A distinct advantage of using Python over R is being able to write fewer lines for the same results. However, the differences in the time required to execute the code are generally minimal between the two languages.

Constructing URLs

The URL for the most recent file from the webpage for August 2017 has the following format: “http://www.pjm.com/pub/account/lmpmonthly/201708-da.csv
Notably, the URL is straightforward in its structure and allows for a fairly simple approach in attempting to create this URL from scratch.

To begin, we can deconstruct the URL into three aspects: the base URL, the date, and the file extension.
The base URL is fairly straightforward because it is constant: “http://www.pjm.com/pub/account/lmpmonthly/
As is the file extension: “-da.csv”

However, the largest issue presented is how to approach recreating the date: “201708”
It is in the form “yyyymm”, requiring a reconstruction of a 4-digit year (luckily these records don’t go back to the first millennium) and a 2-digit month.

In Python, this is excessively easy to reconstruct using the .format() string modifying method. All that is required is playing around with the format-specification mini-language within the squiggly brackets. Note that the squiggly brackets are inserted within the string with the following form: {index:modifyer}

In this example, we follow the format above and deconstruct the URL then reassemble it within one line in Python. Assigning this string to a variable allows for easy iterations through the code by simply changing the inputs. So let’s create a quick function named url_creator that allows for the input of a date in the format (yyyy, mm) and returns the constructed URL as a string:

def url_creator(date):
    """
    Input is list [yyyy, mm]
    """
    yyyy, mm = date

    return "http://www.pjm.com/pub/account/lmpmonthly/{0:}{1:02d}-da.zip".format(yyyy, mm)

To quickly generate a list of the dates we’re interested in, creating a list of with entries in the format (yyyy, mm) for each of the month’s we’re interested in is easy enough using a couple of imbedded for loops. If you need alternative dates, you can easily alter this loop around or manually create a list of lists to accommodate your needs:

#for loop method
dates = []
for i in range(17):
    for j in range(12):
        dates.append([2001 + i, j + 1])

#alternative manual method
dates = [[2011, 1], [2011, 2], [2011, 3]]

Retrieving and Unpacking Zipped Files

Now that we can create the URL for this specific file type by calling the url_creator function and have all of the dates we may be interested in, we need to be able to access, download, unzip/extract, and subsequently save these files. Utilizing the urllib library, we can request and download the zipped file. Note that urllib.request.urlretrieve only retrieves the files and does not attempt to read it. While we could simply save the zipped file at this step, it is preferred to extract it to prevent headaches down the line.

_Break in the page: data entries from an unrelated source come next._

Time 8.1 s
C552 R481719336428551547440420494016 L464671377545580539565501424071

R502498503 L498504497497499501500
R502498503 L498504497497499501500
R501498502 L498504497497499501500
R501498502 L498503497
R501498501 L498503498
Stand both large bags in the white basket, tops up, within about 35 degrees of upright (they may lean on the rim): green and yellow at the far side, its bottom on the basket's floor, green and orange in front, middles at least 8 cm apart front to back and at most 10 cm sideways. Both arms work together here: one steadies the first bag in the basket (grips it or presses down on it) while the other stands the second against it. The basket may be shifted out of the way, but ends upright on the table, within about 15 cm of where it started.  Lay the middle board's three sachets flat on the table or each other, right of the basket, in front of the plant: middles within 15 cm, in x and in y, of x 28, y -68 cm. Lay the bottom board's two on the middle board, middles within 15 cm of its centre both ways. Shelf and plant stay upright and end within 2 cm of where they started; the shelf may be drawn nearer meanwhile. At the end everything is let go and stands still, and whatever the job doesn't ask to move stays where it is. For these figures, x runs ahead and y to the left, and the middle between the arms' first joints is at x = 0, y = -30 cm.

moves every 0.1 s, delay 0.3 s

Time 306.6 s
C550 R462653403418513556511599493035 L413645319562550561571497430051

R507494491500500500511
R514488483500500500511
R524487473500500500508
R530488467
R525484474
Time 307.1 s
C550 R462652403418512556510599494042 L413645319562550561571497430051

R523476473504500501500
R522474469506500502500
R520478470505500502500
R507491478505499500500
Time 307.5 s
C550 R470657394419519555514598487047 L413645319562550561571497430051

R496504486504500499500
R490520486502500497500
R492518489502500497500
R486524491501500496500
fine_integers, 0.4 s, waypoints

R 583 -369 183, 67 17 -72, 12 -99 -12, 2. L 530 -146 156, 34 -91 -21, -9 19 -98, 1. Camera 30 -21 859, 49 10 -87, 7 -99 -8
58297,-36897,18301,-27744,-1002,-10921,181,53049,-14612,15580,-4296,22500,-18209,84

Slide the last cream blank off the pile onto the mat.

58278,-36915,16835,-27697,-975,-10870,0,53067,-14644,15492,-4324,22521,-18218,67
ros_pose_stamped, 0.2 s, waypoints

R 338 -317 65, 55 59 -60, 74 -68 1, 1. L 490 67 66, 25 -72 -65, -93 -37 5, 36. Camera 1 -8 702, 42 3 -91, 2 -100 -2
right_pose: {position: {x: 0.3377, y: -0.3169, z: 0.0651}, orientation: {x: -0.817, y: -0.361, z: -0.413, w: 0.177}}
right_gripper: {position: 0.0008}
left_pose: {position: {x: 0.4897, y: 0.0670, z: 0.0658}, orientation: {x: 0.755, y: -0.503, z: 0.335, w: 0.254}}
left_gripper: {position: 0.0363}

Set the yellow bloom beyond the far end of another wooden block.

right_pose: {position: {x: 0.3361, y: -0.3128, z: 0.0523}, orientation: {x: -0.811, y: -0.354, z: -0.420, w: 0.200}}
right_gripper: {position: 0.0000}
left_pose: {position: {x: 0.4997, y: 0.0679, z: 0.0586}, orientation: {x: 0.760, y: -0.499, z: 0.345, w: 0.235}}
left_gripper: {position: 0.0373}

Utilizing the urllib library, we can extract the downloaded files to the specified folder. Notably, I use the operating system interface method getcwd while extracting the file to save the resulting csv file into the directory where this script is running. Following this, the extracted file is closed.

import zipfile, urllib, os
from urllib.request import Request,urlopen, urlretrieve

for date in dates:
    baseurl = url_creator(date)

    local_filename, headers = urllib.request.urlretrieve(url = baseurl)
    zip_ref = zipfile.ZipFile(file = local_filename, mode = 'r')
    zip_ref.extractall(path = os.getcwd())     #os.getcwd() directs to current working directory
    zip_ref.close()

At this point, the extracted csv files will be located in the directory where this script was running.

Alternatively, Using R

We will be using an csv files to specify date ranges instead of for loops as shown in the Python example above. The advantage of using the csv files rather than indexing i=2001:2010 is that if you have a list of non-consecutive months or years, it is sometimes easier to just make a list of the years and cycle through all of the elements of the list rather than trying to figure out how to index the years directly. However, in this example, it would be just as easy to index through the years and month rather than the csv file.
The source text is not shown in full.